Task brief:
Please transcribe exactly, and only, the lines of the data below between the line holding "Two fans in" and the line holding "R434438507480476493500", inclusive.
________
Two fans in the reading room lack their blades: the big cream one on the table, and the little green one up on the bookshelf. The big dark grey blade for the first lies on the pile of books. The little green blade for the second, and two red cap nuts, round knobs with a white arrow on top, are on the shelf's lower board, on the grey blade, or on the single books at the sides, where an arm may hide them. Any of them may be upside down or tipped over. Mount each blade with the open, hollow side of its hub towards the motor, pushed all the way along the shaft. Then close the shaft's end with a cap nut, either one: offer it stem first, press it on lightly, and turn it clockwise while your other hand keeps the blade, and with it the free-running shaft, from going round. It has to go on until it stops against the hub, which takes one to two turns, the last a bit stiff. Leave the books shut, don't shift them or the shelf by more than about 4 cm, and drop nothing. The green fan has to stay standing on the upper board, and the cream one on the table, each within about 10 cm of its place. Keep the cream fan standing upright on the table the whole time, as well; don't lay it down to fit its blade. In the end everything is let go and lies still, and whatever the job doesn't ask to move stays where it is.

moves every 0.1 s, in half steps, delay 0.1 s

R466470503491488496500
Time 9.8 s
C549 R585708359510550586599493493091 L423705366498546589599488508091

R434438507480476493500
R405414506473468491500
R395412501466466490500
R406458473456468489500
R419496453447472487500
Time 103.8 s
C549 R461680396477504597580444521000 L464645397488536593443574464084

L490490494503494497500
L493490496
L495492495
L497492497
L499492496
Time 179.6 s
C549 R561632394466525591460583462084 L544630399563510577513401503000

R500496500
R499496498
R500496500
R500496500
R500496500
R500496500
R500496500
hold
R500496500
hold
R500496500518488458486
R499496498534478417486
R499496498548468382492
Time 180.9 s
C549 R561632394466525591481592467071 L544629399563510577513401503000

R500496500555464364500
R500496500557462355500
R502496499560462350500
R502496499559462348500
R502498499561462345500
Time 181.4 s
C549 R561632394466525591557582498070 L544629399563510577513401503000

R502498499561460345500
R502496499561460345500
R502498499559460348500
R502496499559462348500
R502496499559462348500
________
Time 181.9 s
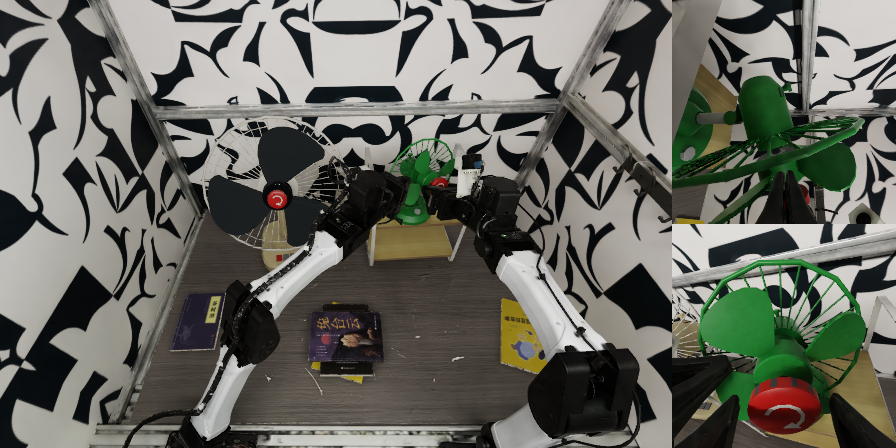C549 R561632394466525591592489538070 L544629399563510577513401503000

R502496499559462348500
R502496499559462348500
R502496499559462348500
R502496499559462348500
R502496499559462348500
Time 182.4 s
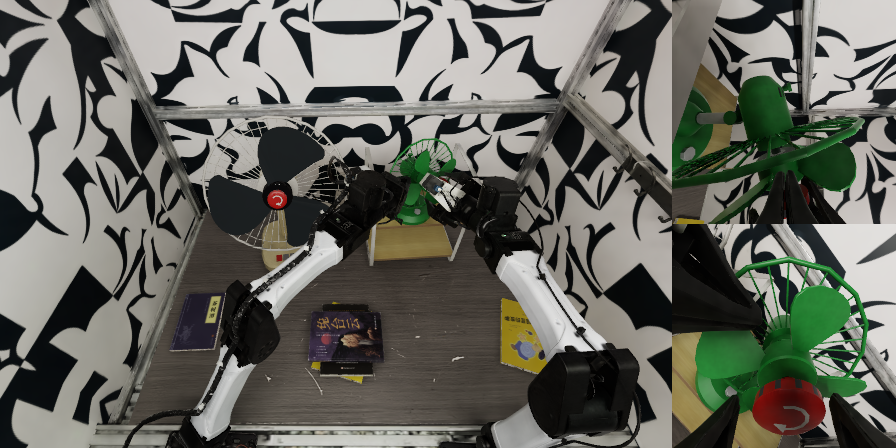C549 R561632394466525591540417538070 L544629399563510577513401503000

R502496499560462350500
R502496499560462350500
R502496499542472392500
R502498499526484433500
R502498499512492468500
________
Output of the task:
Two fans in the reading room lack their blades: the big cream one on the table, and the little green one up on the bookshelf. The big dark grey blade for the first lies on the pile of books. The little green blade for the second, and two red cap nuts, round knobs with a white arrow on top, are on the shelf's lower board, on the grey blade, or on the single books at the sides, where an arm may hide them. Any of them may be upside down or tipped over. Mount each blade with the open, hollow side of its hub towards the motor, pushed all the way along the shaft. Then close the shaft's end with a cap nut, either one: offer it stem first, press it on lightly, and turn it clockwise while your other hand keeps the blade, and with it the free-running shaft, from going round. It has to go on until it stops against the hub, which takes one to two turns, the last a bit stiff. Leave the books shut, don't shift them or the shelf by more than about 4 cm, and drop nothing. The green fan has to stay standing on the upper board, and the cream one on the table, each within about 10 cm of its place. Keep the cream fan standing upright on the table the whole time, as well; don't lay it down to fit its blade. In the end everything is let go and lies still, and whatever the job doesn't ask to move stays where it is.

moves every 0.1 s, in half steps, delay 0.1 s

R466470503491488496500
Time 9.8 s
C549 R585708359510550586599493493091 L423705366498546589599488508091

R434438507480476493500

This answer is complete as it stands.